SCP-1539: I actually wrote this several years ago. It's basically an exercise in mindfuckery, and follows the same sort of pattern as SCP-1193. The 'problem' with it, insofar as there is a problem, is that all of the interesting stuff is obfuscated behind the technical language I made up to explain what's going on with it. In other words, it's a bit of a tough read, and that's partially my fault.

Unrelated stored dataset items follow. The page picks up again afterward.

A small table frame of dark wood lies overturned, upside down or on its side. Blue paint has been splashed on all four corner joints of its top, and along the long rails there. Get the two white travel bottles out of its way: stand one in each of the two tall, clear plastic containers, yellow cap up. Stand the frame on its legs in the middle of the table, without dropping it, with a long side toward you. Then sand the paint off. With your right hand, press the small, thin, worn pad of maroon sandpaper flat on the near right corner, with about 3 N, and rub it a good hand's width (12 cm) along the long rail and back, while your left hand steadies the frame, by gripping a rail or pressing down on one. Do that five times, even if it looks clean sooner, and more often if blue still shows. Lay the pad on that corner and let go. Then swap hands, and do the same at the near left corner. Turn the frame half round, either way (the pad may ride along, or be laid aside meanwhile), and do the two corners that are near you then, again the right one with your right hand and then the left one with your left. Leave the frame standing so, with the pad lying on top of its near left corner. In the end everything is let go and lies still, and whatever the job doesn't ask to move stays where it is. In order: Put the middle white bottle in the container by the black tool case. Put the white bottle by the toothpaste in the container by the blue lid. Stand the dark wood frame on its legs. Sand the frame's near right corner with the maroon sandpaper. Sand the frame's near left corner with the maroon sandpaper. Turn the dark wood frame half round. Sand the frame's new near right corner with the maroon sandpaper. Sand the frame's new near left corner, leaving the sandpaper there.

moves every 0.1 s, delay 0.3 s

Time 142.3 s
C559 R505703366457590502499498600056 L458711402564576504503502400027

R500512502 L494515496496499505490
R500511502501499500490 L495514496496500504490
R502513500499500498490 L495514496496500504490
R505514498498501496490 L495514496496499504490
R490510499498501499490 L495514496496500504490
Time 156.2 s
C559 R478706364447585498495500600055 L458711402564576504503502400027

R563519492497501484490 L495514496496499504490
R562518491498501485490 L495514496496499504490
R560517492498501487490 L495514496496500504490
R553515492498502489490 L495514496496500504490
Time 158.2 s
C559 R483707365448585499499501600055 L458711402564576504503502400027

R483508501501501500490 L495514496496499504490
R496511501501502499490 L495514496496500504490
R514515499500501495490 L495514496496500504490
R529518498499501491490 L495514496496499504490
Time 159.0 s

SCP-1348: This is my favorite of my SCPs, but it's a bit of a tough sell. It's Abrahamic, which some people don't like. It's got long containment procedures, which some people don't like. It's pretty circumspect about what's going on in there, which some people don't like. On the other hand, it's got great pictures of Assyrian art and Nabatean ruins, and I really enjoy the underlying story of what's going on. I sent it out in email several times, but it's sat for long enough that I thought I might put the spoilers out here:

(1) All Cohainim, descendants of the Jewish priestly caste, belong to Haplogroup CMH-6.
(2) 'Kahn' is a Germanized form of the last name 'Cohen,' which refers to descent from Cohainim.
(3) The Israeli strikes against what was believed to be a Syrian reactor complex actually happened in 2006.
(4) The anomalous humanoid is a seraph.
(5) Though it's subtle, the article indicates that the Foundation believes this site is related to SCP-1115.
(6) The snippet of ritual cited by the Class Omega celebrant actually states the name of God in this proto-Abrahamic religion: 'Yehom.' It's intended to be the same language as the transmissions from 1115.
(7) The proto-Abrahamic religion cited here still has 'echoes' or 'remnants' among a few heretical Muslims.
(8) The Koran refers to a mysterious fourth Abrahamic religion known as 'Sabateans.' This is the primary holy site of that missing faith.
(9) The underlying religion is something like inverted Gnosticism or Promethean Judaism: the Demiurge did something horrific on our behalf, and is being punished for it forever.
(10) 'Herev' is the Israel Defense Force's minority unit, mostly composed of Israeli Druze.

SCP-1427: I like this one. Most everyone else doesn't. I'm not sure why. In any case, this was originally an artifact built by the same people who built SCP-1348, to keep populations of primitive humans from getting near their important military sites. (And also to prevent them from developing sentience.) The SCP-1348 subspecies died off; we're descended from the primitives that infested their culture area. As a result, when this thing turns on, it's designed to obliterate human minds — except for those humans who were completely subservient to the 1348 culture.

In my headcanon, the nuclear war which destroyed the 1348 culture caused the human population bottleneck, not the Toba supervolcano.